2通りの意味を持つようになった大きな理由が、明治時代に行われた改暦だ。日本では、江戸時代までは「太陰太陽暦」という月の満ち欠けと太陽の周期の両方にあわせて作った暦が使われていたが、明治維新後、西洋の列強国と同じ「太陽暦」を使う必要に迫られ、旧暦の明治5年(1872年)12月3日を新暦の明治6年1月1日とする改暦をした。そのため、5月の指す時期が約1カ月前にずれてしまったというわけだ。

日本は四季でなく「五季」?

気象情報サービスのウェザーニューズが携帯電話サイトの会員を対象に2010年に実施した「梅雨の季節感調査」(有効回答9172人)では、「梅雨は季節の一つだと思いますか」との質問に対し「すごく思う」が68%、「少し思う」が29%と、合わせて97%が梅雨を一つの季節として認識しているとの結果が出た。日本人には「梅雨」という時期が春夏秋冬のどれにも当てはまらない特別な季節として感覚的に受け止められているといえる。極端に言えば、日本の季節は四季ではなく「五季」である、といったところだろうか。

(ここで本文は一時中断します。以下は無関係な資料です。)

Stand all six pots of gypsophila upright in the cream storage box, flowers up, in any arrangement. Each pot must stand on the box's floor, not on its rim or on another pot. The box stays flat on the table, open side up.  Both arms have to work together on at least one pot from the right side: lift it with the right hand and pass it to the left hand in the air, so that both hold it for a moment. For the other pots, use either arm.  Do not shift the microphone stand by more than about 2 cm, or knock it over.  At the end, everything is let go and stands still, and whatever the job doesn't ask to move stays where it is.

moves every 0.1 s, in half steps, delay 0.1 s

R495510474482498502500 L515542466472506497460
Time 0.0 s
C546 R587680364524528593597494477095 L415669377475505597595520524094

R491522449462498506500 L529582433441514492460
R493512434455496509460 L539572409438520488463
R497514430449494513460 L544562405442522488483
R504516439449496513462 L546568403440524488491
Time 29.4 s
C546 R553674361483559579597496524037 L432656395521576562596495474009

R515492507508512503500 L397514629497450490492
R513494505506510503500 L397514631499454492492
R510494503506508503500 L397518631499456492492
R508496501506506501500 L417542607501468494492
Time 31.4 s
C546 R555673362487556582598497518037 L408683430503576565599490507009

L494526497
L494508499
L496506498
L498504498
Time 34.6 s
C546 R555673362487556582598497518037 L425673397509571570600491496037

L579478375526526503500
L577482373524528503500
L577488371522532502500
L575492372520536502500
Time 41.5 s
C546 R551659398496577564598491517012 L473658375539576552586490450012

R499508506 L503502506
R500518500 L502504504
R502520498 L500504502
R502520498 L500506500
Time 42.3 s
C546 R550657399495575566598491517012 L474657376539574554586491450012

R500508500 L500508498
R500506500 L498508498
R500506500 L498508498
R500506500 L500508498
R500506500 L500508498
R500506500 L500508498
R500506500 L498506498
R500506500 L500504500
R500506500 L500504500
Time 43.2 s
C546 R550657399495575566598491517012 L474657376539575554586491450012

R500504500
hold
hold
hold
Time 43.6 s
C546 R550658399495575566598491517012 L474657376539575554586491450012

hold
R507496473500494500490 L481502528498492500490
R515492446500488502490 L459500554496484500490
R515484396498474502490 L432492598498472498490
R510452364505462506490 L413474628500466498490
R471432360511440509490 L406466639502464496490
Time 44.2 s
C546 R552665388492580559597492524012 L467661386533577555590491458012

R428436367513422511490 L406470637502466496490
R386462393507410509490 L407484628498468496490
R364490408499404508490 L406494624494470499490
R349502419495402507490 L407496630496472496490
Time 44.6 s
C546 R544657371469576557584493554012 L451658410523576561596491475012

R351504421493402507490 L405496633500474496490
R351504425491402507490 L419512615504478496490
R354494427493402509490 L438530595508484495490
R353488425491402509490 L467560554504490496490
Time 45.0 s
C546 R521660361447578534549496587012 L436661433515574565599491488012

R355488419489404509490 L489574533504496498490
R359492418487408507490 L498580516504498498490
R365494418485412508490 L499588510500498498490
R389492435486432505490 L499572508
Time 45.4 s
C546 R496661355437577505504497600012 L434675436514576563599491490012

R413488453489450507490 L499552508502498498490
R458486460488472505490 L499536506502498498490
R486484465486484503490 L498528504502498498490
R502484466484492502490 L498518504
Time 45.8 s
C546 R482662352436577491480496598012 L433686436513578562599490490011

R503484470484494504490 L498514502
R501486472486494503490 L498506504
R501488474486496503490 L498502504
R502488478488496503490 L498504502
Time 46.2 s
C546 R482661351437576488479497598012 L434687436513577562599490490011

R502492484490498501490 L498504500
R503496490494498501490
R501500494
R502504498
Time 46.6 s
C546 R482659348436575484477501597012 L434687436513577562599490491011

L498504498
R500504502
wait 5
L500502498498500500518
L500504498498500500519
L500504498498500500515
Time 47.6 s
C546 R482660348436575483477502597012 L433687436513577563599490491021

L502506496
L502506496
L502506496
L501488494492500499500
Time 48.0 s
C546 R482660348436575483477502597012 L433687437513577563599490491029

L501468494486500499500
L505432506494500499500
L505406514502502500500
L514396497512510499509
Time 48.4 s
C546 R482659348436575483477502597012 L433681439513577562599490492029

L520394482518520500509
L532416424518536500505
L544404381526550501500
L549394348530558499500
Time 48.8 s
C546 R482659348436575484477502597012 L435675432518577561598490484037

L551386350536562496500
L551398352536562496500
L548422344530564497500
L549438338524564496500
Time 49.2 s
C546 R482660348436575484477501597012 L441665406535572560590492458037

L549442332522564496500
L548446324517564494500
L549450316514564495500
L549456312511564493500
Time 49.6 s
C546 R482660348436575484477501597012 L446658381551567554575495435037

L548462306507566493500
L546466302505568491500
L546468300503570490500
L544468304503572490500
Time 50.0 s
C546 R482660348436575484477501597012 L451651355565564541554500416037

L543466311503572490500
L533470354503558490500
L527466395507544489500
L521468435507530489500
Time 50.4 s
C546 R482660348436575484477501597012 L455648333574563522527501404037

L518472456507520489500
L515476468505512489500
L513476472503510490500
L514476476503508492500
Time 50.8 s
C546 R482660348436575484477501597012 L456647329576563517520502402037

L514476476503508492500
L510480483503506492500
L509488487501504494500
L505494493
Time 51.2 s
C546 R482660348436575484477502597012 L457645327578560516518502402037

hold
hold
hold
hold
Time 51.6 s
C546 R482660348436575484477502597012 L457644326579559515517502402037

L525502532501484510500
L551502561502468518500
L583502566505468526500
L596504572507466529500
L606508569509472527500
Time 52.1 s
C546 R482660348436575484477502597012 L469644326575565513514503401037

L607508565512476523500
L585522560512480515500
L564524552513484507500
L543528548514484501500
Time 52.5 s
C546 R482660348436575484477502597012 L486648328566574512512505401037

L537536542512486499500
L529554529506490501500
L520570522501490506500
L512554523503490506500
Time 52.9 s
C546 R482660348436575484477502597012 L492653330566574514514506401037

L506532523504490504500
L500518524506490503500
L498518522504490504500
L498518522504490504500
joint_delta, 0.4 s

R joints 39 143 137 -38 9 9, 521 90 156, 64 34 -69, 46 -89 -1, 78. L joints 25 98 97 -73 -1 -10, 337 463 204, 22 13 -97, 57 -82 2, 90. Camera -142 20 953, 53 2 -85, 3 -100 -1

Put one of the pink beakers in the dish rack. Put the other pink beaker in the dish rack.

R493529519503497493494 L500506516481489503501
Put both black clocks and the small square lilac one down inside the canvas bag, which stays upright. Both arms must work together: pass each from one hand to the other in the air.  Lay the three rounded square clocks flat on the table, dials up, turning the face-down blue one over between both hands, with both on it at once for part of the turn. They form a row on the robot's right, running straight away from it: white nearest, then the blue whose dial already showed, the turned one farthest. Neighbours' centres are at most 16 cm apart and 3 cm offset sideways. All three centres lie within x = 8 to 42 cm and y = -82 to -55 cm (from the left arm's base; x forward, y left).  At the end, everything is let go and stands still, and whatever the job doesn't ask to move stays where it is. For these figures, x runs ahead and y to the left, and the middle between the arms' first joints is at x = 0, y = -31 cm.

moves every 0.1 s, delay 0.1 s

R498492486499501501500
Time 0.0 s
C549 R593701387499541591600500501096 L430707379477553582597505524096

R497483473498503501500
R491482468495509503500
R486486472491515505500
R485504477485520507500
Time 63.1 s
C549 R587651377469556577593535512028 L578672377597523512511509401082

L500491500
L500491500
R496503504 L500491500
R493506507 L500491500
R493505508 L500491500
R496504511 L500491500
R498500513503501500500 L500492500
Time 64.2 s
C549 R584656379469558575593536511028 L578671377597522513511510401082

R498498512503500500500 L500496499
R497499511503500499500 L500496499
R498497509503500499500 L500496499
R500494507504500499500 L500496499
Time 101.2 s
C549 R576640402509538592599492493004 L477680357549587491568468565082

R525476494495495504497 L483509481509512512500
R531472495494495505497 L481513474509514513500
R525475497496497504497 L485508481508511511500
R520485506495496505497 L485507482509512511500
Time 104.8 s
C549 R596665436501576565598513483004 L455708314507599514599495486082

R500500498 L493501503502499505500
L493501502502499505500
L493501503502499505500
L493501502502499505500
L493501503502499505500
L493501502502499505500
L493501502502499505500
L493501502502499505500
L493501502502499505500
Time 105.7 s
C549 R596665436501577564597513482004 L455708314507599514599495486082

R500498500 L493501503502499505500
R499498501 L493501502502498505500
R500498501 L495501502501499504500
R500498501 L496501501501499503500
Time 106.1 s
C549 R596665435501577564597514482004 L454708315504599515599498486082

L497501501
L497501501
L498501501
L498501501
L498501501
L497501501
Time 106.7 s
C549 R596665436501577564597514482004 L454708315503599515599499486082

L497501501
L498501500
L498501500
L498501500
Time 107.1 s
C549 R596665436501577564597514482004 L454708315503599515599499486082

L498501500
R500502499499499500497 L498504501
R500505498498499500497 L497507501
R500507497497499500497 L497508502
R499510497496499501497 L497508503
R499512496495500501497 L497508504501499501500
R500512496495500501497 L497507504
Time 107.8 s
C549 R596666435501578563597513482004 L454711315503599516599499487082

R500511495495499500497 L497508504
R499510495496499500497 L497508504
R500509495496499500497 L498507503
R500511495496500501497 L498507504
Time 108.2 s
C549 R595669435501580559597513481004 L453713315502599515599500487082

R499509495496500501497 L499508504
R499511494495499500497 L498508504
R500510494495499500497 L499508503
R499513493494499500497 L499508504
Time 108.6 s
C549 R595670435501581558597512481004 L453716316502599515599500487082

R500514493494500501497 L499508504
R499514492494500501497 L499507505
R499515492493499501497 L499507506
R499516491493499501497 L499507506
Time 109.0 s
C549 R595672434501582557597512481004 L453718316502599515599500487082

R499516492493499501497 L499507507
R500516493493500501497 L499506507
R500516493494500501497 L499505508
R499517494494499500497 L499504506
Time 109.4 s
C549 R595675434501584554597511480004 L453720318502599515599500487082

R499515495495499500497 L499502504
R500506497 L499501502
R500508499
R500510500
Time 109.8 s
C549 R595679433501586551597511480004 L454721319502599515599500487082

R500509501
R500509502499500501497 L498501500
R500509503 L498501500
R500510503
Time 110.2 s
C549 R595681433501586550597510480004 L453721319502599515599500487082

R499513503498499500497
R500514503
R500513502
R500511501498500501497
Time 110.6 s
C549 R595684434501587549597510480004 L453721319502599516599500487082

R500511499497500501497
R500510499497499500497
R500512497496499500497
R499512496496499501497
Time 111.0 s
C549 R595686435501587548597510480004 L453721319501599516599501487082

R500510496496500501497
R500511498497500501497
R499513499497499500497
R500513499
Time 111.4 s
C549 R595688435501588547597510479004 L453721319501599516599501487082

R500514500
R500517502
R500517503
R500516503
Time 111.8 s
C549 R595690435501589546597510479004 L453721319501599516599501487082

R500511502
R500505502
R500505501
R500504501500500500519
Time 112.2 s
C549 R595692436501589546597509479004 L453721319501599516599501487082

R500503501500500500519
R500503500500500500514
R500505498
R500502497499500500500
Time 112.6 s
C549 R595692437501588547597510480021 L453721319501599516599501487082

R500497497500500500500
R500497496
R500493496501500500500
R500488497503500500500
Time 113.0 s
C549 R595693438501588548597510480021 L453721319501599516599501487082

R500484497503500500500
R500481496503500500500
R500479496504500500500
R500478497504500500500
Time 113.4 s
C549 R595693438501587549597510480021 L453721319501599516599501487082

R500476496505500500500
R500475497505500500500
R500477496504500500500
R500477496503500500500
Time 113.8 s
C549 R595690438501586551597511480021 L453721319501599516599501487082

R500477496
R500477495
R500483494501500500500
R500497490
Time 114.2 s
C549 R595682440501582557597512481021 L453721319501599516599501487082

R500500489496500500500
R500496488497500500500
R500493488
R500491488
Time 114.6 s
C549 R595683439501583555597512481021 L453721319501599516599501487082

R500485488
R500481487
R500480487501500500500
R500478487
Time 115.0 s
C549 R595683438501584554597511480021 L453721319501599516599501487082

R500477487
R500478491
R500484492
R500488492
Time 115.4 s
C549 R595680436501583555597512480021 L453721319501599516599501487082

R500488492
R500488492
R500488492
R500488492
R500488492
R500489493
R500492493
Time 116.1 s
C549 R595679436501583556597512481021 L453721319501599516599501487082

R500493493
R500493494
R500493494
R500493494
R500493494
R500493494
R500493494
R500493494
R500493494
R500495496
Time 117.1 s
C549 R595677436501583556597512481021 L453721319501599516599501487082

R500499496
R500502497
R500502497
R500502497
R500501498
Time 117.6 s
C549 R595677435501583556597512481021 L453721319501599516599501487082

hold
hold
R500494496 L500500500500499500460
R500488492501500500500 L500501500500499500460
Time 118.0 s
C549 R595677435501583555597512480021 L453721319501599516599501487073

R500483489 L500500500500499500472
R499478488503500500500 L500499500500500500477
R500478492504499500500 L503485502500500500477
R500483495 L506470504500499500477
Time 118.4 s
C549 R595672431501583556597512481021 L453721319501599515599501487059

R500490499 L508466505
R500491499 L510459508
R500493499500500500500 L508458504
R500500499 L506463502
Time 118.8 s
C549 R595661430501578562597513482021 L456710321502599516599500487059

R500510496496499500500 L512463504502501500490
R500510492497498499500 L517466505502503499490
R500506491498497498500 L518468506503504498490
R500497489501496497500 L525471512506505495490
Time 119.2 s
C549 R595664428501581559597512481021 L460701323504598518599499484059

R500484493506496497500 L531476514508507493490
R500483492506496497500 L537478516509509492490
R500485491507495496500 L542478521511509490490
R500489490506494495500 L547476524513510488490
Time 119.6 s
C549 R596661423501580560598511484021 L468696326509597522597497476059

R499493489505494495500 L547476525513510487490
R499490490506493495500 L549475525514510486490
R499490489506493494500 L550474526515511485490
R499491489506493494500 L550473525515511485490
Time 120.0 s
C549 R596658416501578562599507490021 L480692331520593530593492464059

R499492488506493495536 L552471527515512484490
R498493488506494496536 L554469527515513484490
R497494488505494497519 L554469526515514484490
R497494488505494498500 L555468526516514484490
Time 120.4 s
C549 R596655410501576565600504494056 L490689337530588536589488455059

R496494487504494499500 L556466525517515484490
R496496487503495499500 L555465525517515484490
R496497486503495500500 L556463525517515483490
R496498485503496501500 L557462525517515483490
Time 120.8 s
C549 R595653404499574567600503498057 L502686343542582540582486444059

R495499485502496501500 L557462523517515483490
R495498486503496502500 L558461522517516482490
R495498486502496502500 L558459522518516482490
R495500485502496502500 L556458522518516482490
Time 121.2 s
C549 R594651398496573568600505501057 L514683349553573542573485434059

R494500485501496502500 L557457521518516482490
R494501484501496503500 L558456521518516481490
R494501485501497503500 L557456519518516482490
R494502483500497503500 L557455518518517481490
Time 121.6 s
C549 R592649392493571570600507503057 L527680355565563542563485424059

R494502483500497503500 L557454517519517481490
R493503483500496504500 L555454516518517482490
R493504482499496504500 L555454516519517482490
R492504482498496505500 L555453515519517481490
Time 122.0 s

ただ梅雨が初夏の雨期を表す言葉として一般に使われるようになったのは、実は室町時代ごろからのこと。それ以前は「長雨(ながめ)」などと言っていたようだ。しかもこれは単に長く降り続く雨という意味であって、季節を限定した言い方ではない。シーズンとしての梅雨を表すことばがなかったため、その月(5月)であるサツキとしか言いようがなかったということらしい。